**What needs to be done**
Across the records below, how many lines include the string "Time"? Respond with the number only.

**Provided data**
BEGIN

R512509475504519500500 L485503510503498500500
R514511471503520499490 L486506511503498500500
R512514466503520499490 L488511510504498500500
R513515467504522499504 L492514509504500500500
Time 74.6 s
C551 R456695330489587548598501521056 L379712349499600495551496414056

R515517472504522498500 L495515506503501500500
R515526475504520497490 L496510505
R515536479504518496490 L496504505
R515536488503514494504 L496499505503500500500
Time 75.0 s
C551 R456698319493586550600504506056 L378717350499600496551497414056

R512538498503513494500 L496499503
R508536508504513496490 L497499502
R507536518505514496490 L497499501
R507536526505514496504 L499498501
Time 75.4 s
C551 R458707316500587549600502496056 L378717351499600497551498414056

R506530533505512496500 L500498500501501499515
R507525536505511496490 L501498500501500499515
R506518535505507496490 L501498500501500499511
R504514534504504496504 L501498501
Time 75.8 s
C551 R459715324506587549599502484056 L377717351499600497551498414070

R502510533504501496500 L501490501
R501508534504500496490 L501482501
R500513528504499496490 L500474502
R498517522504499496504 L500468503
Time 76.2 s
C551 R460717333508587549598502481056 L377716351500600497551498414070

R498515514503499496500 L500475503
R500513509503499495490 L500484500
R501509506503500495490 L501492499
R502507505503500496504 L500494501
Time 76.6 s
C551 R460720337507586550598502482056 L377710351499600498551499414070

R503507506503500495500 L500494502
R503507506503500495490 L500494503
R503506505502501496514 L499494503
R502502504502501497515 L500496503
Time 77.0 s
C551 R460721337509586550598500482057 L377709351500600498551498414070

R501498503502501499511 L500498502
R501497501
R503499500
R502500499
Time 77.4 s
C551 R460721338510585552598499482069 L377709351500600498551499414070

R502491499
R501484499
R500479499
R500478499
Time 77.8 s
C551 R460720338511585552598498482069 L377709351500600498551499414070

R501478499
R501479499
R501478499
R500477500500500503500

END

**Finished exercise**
9